Он ценил предметы, удвоение которых, на первый взгляд, противоречило их функции, но их дарили нам в двух экземплярах, против всякого здравого смысла, по нашему требованию. Как, например, ту пару стенных ходиков, имитацию швейцарских часов с кукушкой, что знаменовали часы и получасы поспешным квохчущим вылетом деревянной птички. Профаны непременно удивлялись этим двум одинаковым ходикам, висящим на одной стене в нескольких сантиметрах друг от друга. «Что делать, — близнецы!» — сказал как-то одному из них Эдуард. Близнецы — значит, тайна близнецовости. Но вот чего никто не заметил — кроме Жан-Поля, — так это того, что ходики Жана били на несколько секунд раньше моих, даже если стрелки на тех и других находились в одинаковом положении, — и этих секунд доставало, чтобы никогда — даже в полдень, даже в полночь — два боя не накладывались друг на друга. С точки зрения одиночной — то есть тривиальной — это легкое отставание достаточно объяснялось различиями в конструкции. Для Жана дело было совсем в другом, в том, что он называл что-то этакое, отказываясь объяснить свою мысль.

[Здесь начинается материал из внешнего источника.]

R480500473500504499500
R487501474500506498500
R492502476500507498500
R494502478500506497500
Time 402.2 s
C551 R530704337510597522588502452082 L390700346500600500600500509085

И все же ходикам Жан всегда предпочитал — ибо он был всегда более продвинут в близнецовости — барометр, который был нам подарен в двух экземплярах. То был хорошенький домик-шале с двумя дверцами, из каждой дверцы появлялась куколка, с одной стороны — человечек с дождевым зонтом, с другой — дамочка с солнечной омбрелькой, первый предсказывал дождь, вторая — солнце. И тут тоже ощущалось некоторое несовпадение, так что фигурки Жана всегда опережали мои, иногда на целые сутки, так что им случалось даже встретиться, то есть, я хочу сказать, что Жанов человечек выскакивал тогда, когда моя дамочка делала то же самое.

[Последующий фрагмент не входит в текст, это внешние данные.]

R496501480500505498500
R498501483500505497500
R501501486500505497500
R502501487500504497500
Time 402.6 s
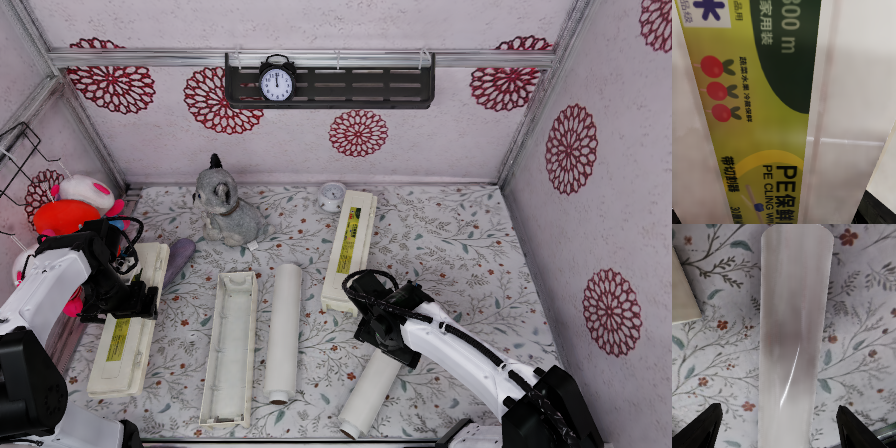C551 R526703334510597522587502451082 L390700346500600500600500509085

Но, по крайней мере, одна страсть была у нас общей — любовь к предметам, которые прямо связывали нас с космической реальностью — часы, барометр, — только Жана эти предметы как будто начинали интересовать лишь тогда, когда они допускали какую-нибудь погрешность, изъян, куда могло вклиниться его пресловутое «что-то этакое». Вот, наверно, почему бинокль — прибор для дальнего видения, прибор астрономический, но непогрешимо верный — не вызвал у него ничего, кроме равнодушия.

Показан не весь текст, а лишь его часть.